REGENXBIO Inc., a clinical-stage biotechnology company, provides gene therapies that deliver functional genes to cells with genetic defects in the United States. Its gene therapy product candidates are based on NAV Technology Platform, a proprietary adeno-associated virus gene delivery platform. The company's products in pipeline includes ABBV-RGX-314 for the treatment of wet age-related macular degeneration, diabetic retinopathy, and other chronic retinal diseases; and RGX-202, which is in Phase I/II clinical trial for the treatment of Duchenne muscular dystrophy. It also develops RGX-121 for the treatment of mucopolysaccharidosis type II that is in Phase III clinical trial; RGX-111 for treating mucopolysaccharidosis type I; RGX-181 for the treatment of late infantile neuronal ceroid lipofuscinosis type II; and RGX-381 to treat the ocular manifestations of CLN2 disease. In addition, the company licenses its NAV Technology Platform to other biotechnology and pharmaceutical companies. Further, it has a collaboration and license agreement with AbbVie Global Enterprises Ltd. to develop ABBV-RGX-314 outside the United States. REGENXBIO Inc. was incorporated in 2008 and is headquartered in Rockville, Maryland.
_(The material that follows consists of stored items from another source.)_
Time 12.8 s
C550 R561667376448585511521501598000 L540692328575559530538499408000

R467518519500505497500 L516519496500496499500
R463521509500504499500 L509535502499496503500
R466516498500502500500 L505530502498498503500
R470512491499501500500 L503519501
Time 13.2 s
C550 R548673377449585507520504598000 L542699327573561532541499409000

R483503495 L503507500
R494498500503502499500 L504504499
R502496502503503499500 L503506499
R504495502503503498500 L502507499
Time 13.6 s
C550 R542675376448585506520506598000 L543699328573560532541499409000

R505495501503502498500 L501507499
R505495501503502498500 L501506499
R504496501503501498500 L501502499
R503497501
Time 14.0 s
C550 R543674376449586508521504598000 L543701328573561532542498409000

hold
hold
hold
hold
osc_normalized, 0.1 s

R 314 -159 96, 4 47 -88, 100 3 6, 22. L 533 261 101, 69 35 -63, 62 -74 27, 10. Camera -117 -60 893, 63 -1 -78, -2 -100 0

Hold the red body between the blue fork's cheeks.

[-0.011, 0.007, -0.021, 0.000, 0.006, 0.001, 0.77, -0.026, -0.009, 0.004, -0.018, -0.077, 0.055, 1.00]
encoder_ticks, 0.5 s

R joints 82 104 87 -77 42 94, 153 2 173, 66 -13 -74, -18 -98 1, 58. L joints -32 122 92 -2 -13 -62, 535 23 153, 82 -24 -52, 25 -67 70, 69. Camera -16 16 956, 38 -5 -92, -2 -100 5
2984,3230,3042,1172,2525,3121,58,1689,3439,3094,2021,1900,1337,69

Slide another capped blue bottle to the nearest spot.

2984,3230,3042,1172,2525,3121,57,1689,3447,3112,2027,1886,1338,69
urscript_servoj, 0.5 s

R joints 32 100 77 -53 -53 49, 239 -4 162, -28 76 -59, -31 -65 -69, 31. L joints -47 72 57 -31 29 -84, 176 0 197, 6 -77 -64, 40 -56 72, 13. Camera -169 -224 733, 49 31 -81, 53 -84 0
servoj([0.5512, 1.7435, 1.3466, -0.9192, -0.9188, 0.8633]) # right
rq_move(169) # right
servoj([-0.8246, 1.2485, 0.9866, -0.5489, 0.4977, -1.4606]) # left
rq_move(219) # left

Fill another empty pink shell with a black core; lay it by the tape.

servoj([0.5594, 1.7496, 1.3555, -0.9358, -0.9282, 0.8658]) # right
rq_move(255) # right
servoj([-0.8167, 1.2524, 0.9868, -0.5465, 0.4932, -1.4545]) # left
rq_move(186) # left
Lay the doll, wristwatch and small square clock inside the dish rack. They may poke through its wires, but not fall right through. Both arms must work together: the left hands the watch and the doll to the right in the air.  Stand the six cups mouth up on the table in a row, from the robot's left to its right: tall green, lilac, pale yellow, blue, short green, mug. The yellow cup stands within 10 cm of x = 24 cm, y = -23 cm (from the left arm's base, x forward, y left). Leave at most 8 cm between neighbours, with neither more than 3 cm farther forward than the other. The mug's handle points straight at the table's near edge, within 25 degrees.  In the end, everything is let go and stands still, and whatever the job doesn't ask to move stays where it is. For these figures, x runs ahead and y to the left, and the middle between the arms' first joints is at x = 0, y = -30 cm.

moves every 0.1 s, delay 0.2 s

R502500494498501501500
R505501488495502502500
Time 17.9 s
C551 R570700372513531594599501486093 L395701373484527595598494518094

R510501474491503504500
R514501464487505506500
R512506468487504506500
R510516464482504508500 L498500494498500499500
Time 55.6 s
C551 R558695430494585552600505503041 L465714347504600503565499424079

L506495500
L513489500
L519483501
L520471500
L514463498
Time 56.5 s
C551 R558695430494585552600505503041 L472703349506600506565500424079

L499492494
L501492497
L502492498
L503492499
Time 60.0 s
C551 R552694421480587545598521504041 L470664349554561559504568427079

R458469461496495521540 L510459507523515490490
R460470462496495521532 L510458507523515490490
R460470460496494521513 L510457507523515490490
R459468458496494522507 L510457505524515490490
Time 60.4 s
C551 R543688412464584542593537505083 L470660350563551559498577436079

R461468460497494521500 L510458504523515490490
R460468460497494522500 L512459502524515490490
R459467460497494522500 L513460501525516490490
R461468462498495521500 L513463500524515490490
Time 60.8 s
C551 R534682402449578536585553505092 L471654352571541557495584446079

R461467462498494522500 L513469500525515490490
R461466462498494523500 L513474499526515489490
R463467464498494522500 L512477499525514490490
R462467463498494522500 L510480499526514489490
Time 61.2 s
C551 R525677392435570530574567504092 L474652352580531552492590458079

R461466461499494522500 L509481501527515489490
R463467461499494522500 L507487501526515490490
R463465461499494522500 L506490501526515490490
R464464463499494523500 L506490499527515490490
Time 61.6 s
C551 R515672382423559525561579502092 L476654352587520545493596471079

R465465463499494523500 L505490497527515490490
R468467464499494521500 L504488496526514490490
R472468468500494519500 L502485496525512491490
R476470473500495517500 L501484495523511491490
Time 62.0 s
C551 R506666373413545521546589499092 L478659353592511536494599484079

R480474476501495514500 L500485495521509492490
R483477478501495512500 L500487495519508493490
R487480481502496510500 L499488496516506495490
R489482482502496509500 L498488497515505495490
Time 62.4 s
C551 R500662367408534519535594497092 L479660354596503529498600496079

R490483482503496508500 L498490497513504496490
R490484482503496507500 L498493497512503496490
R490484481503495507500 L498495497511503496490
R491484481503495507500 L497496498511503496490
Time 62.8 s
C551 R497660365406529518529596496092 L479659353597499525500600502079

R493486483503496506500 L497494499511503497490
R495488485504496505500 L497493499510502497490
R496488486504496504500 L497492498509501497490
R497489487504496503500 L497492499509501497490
Sangamo Therapeutics, Inc., a clinical-stage genomic medicine company, focuses on translating science into medicines that transform the lives of patients and families afflicted with serious diseases in the United States. The company's clinical-stage product candidates are ST-920, a gene therapy product candidate, which is in Phase 1/2 clinical study for the treatment of Fabry disease; TX200, a chimeric antigen receptor engineered regulatory T cell (CAR-Treg) therapy product candidate that is in Phase 1/2 clinical study for the prevention of immune-mediated rejection in HLA-A2 mismatched kidney transplantation; SB-525, a gene therapy product candidate, which is in Phase 3 clinical trial for the treatment of moderately severe to severe hemophilia A; BIVV003, a zinc finger nuclease gene-edited cell therapy product candidate that is in Phase 1/2 PRECIZN-1 clinical study for the treatment of sickle cell disease. Its preclinical development products focus on CAR-Treg cell therapies for autoimmune disorders and genome engineering for neurological diseases. Sangamo Therapeutics, Inc. has collaborative and strategic partnerships with Biogen MA, Inc.; Kite Pharma, Inc.; Pfizer Inc.; Sanofi S.A.; Novartis Institutes for BioMedical Research, Inc.; Shire International GmbH; Dow AgroSciences LLC; Sigma-Aldrich Corporation; Genentech, Inc.; Open Monoclonal Technology, Inc.; and California Institute for Regenerative Medicine. The company was formerly known as Sangamo BioSciences, Inc. and changed its name to Sangamo Therapeutics, Inc. in January 2017. Sangamo Therapeutics, Inc. was incorporated in 1995 and is headquartered in Richmond, California.